DEAR ABBY: What do you get when you mix a 23-year-old woman with a 16-year-old boy? Trouble, as far as I'm concerned!
For the past couple of months, my 16-year-old son, Eric, has been involved with a 23-year-old woman I'll call ''Lois.'' Eric is only a sophomore in high school, and he should be dating girls his own age. He is a sweet, outgoing young man and is very popular with the girls.
I'm not surprised that he is flattered by the attention of an older woman, and I'm sure he acts very mature when he is around her, but my son is very much an adolescent at heart.
Lois comes to our house late at night when she thinks we are asleep, or she stops by when he gets home from school and his father and I are still at work. I don't think it has turned into a sexual relationship yet, but I know it is not purely platonic in nature.
I'm trying very hard to discourage this relationship, but Eric tells me they share the same hopes for the future, and he really likes being with her. Gag me! Lois has been a friend of the family for a long time, but she is no longer welcome in our home. However, that hasn't kept her away.
Abby, why would a 23-year-old woman be interested in a 16-year-old boy? Please advise me. -- FURIOUS IN CALIFORNIA
DEAR FURIOUS: Lois could be socially or emotionally immature, which might explain her attraction to your son. But she has had time to gain far more worldly experience than he has, so regardless of how much he thinks they have in common, this could hardly be described as a relationship of equals.
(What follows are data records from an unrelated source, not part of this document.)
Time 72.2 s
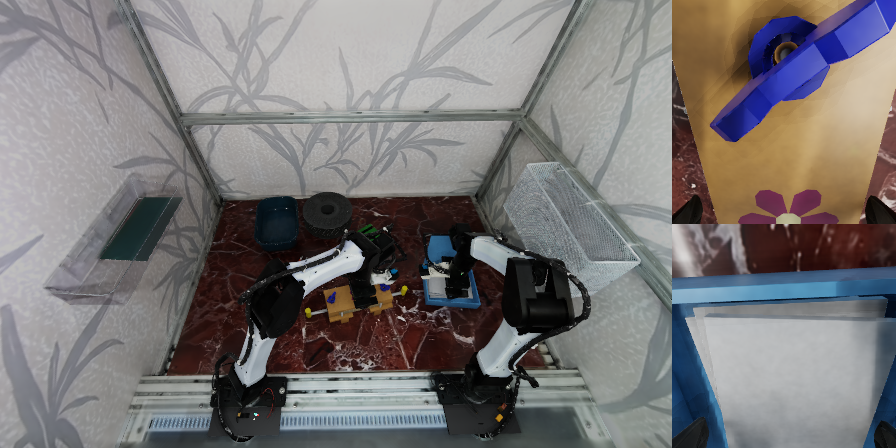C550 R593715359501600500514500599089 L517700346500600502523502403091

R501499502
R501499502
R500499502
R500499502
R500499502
Your next move should be a telephone call to your attorney about the advisability of a restraining order. Perhaps Lois' ardor could be cooled by explaining to her that, depending upon the circumstances, she could be subject to civil and criminal penalties if she continues to pursue your son.
DEAR ABBY: My son, ''Ray,'' is an only child with exceptional talents. He is a 22-year-old college senior, an accounting major, and has already been offered a job upon graduation.
Ray recently completed a motorcycle safety course and would like to purchase one. My husband feels Ray is old enough to make his own decisions. Although I know he is a very responsible person and could handle it, I am absolutely against it. I even told him that if he bought a motorcycle, he would have to move out.
I love my son and don't want to deprive him of anything, but I'd worry about him every time he left the house.
Is there a magical age when a parent no longer should influence her child, or do you just never stop being a parent? -- WORRIED MOM
DEAR WORRIED: Parenthood lasts as long as the parent lasts, and sometimes it seems like an eternity! You and your husband will always be Ray's parents, and you will always be concerned about his safety and welfare.
Withdraw the ultimatum, because he will probably be moving out on his own after he starts earning his own money anyway.
Ray has taken motorcycle safety classes, and I'm sure you've shared your wisdom and common sense with him since he was a boy. The time has come to trust that you've done a good job. Cross everything that you have two of, and pray that your son will be one of the thousands of motorcycle enthusiasts who ride safely.